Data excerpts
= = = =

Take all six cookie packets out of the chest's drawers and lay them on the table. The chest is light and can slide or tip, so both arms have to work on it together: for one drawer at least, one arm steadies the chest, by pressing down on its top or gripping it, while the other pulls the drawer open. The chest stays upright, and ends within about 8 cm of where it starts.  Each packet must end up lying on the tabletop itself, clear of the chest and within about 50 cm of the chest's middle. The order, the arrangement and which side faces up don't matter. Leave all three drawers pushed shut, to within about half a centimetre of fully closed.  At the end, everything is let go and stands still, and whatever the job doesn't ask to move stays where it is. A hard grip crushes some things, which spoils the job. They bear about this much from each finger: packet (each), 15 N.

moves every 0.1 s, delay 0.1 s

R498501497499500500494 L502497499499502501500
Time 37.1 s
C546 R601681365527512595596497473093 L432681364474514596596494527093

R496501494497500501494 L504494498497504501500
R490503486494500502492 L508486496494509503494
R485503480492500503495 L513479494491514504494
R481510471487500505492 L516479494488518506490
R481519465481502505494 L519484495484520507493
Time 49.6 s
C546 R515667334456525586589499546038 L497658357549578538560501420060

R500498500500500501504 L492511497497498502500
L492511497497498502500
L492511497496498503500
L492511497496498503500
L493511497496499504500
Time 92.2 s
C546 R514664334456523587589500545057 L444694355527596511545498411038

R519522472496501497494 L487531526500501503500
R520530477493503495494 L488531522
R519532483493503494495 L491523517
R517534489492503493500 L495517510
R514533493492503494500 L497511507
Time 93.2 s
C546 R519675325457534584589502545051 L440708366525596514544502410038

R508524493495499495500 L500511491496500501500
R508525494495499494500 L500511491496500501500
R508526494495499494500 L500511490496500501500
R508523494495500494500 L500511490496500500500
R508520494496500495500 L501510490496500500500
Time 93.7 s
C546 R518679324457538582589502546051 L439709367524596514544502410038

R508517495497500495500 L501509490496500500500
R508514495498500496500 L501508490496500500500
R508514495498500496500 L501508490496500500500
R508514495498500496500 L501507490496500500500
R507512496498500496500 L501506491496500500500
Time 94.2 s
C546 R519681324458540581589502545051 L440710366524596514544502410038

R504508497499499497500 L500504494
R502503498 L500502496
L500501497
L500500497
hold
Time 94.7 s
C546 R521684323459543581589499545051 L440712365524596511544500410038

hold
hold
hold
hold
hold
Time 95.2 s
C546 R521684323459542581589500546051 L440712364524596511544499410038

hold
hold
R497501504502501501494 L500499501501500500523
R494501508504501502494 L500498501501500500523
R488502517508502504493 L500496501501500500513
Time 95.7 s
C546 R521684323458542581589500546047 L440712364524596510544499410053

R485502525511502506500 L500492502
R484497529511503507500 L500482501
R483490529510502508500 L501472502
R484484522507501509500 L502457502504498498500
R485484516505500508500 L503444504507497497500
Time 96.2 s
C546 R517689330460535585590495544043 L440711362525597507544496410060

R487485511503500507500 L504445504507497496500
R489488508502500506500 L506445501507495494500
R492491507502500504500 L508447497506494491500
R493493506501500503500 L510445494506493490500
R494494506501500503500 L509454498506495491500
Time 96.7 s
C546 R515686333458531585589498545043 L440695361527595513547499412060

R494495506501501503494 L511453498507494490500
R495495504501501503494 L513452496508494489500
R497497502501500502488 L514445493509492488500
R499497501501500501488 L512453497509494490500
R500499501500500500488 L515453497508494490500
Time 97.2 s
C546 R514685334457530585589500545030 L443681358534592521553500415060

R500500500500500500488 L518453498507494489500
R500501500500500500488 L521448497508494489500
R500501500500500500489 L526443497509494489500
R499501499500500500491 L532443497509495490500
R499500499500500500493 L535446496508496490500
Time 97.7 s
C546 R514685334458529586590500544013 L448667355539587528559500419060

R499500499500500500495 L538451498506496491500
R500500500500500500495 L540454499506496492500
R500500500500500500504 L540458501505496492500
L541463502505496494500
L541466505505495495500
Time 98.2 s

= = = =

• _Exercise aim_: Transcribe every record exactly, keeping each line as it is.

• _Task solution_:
Take all six cookie packets out of the chest's drawers and lay them on the table. The chest is light and can slide or tip, so both arms have to work on it together: for one drawer at least, one arm steadies the chest, by pressing down on its top or gripping it, while the other pulls the drawer open. The chest stays upright, and ends within about 8 cm of where it starts.  Each packet must end up lying on the tabletop itself, clear of the chest and within about 50 cm of the chest's middle. The order, the arrangement and which side faces up don't matter. Leave all three drawers pushed shut, to within about half a centimetre of fully closed.  At the end, everything is let go and stands still, and whatever the job doesn't ask to move stays where it is. A hard grip crushes some things, which spoils the job. They bear about this much from each finger: packet (each), 15 N.

moves every 0.1 s, delay 0.1 s

R498501497499500500494 L502497499499502501500
Time 37.1 s
C546 R601681365527512595596497473093 L432681364474514596596494527093

R496501494497500501494 L504494498497504501500
R490503486494500502492 L508486496494509503494
R485503480492500503495 L513479494491514504494
R481510471487500505492 L516479494488518506490
R481519465481502505494 L519484495484520507493
Time 49.6 s
C546 R515667334456525586589499546038 L497658357549578538560501420060

R500498500500500501504 L492511497497498502500
L492511497497498502500
L492511497496498503500
L492511497496498503500
L493511497496499504500
Time 92.2 s
C546 R514664334456523587589500545057 L444694355527596511545498411038

R519522472496501497494 L487531526500501503500
R520530477493503495494 L488531522
R519532483493503494495 L491523517
R517534489492503493500 L495517510
R514533493492503494500 L497511507
Time 93.2 s
C546 R519675325457534584589502545051 L440708366525596514544502410038

R508524493495499495500 L500511491496500501500
R508525494495499494500 L500511491496500501500
R508526494495499494500 L500511490496500501500
R508523494495500494500 L500511490496500500500
R508520494496500495500 L501510490496500500500
Time 93.7 s
C546 R518679324457538582589502546051 L439709367524596514544502410038

R508517495497500495500 L501509490496500500500
R508514495498500496500 L501508490496500500500
R508514495498500496500 L501508490496500500500
R508514495498500496500 L501507490496500500500
R507512496498500496500 L501506491496500500500
Time 94.2 s
C546 R519681324458540581589502545051 L440710366524596514544502410038

R504508497499499497500 L500504494
R502503498 L500502496
L500501497
L500500497
hold
Time 94.7 s
C546 R521684323459543581589499545051 L440712365524596511544500410038

hold
hold
hold
hold
hold
Time 95.2 s
C546 R521684323459542581589500546051 L440712364524596511544499410038

hold
hold
R497501504502501501494 L500499501501500500523
R494501508504501502494 L500498501501500500523
R488502517508502504493 L500496501501500500513
Time 95.7 s
C546 R521684323458542581589500546047 L440712364524596510544499410053

R485502525511502506500 L500492502
R484497529511503507500 L500482501
R483490529510502508500 L501472502
R484484522507501509500 L502457502504498498500
R485484516505500508500 L503444504507497497500
Time 96.2 s
C546 R517689330460535585590495544043 L440711362525597507544496410060

R487485511503500507500 L504445504507497496500
R489488508502500506500 L506445501507495494500
R492491507502500504500 L508447497506494491500
R493493506501500503500 L510445494506493490500
R494494506501500503500 L509454498506495491500
Time 96.7 s
C546 R515686333458531585589498545043 L440695361527595513547499412060

R494495506501501503494 L511453498507494490500
R495495504501501503494 L513452496508494489500
R497497502501500502488 L514445493509492488500
R499497501501500501488 L512453497509494490500
R500499501500500500488 L515453497508494490500
Time 97.2 s
C546 R514685334457530585589500545030 L443681358534592521553500415060

R500500500500500500488 L518453498507494489500
R500501500500500500488 L521448497508494489500
R500501500500500500489 L526443497509494489500
R499501499500500500491 L532443497509495490500
R499500499500500500493 L535446496508496490500
Time 97.7 s
C546 R514685334458529586590500544013 L448667355539587528559500419060

R499500499500500500495 L538451498506496491500
R500500500500500500495 L540454499506496492500
R500500500500500500504 L540458501505496492500
L541463502505496494500
L541466505505495495500
Time 98.2 s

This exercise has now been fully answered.